Which can be used to obtain your answer:

np.any(np.isclose(c, a), axis=0)
#array([ True,  True, False, False], dtype=bool)

Is there an upper limit to the length of the small lists in b? If so, maybe you could make b a matrix of say 1000x5, and use nan to fill the gaps for the sub-arrays that are too short. You can then use numpy.any to get the answer you want, something like this:

In [42]: a = np.array([1, 2, 3, 4])
    ...: b = np.array([[1, 2, 13], [2, 8, 9], [5, 6], [7]])

In [43]: bb = np.full((len(b), max(len(i) for i in b)), np.nan)

In [44]: for irow, row in enumerate(b):
    ...:     bb[irow, :len(row)] = row

In [45]: bb
Out[45]: 
array([[  1.,   2.,  13.],
       [  2.,   8.,   9.],
       [  5.,   6.,  nan],
       [  7.,  nan,  nan]])

In [46]: a[:,np.newaxis] == bb
Out[46]: 
array([[ True, False, False],
       [ True, False, False],
       [False, False, False],
       [False, False, False]], dtype=bool)

In [47]: np.any(a[:,np.newaxis] == bb, axis=1)
Out[47]: array([ True,  True, False, False], dtype=bool)

No idea if this is faster for your data.

Summary

The approach from Sauldo Castro runs most quickly among those posted so far. The generator expression in the original post is second fastest.

Code to generate test data:

import numpy
import random

alength = 100
a = numpy.array([random.randint(1, 6) for i in range(alength)])
b = []
for i in range(alength):
    length = random.randint(1, 5)
    element = []
    for i in range(length):
        element.append(random.randint(1, 6))
    b.append(element)
b = numpy.array(b)
print a, b

The options:

from itertools import izip_longest
def magic_function1(a, b): # From OP Martin Fixman
    return [x in y for x, y in zip(a, b)]  

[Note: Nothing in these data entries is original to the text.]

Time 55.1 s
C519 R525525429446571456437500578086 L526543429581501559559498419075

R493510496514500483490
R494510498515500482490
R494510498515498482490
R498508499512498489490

def magic_function2(a, b): # What I thought might be better.
    bools = []
    for x, y in zip(a,b):
        found = False
        for j in y:
            if x == j:
                found=True
                break
        bools.append(found)

def magic_function3(a, b): # What I tried first
    bools = []
    for i in range(len(a)):
        found = False
        for j in range(len(b[i])):
            if a[i] == b[i][j]:
                found=True
                break
        bools.append(found)

def magic_function4(a, b): # From Bas Swinkels
    bb = numpy.full((len(b), max(len(i) for i in b)), numpy.nan)
    for irow, row in enumerate(b):
        bb[irow, :len(row)] = row
    a[:,numpy.newaxis] == bb
    return numpy.any(a[:,numpy.newaxis] == bb, axis=1)

def magic_function5(a, b): # From Sauldo Castro, revised version
    c = numpy.array(list(izip_longest(*b))).astype(float)
    return numpy.isclose(c, a), axis=0)  

Time n_executions

n_executions = 100
clock = timeit.Timer(stmt="magic_function1(a, b)", setup="from __main__ import magic_function1, a, b")
print clock.timeit(n_executions), "seconds"
# Repeat with each candidate function

The results:

• 0.158078225475 seconds for magic_function1
• 0.181080926835 seconds for magic_function2
• 0.259621047822 seconds for magic_function3
• 0.287054750224 seconds for magic_function4
• 0.0839162196207 seconds for magic_function5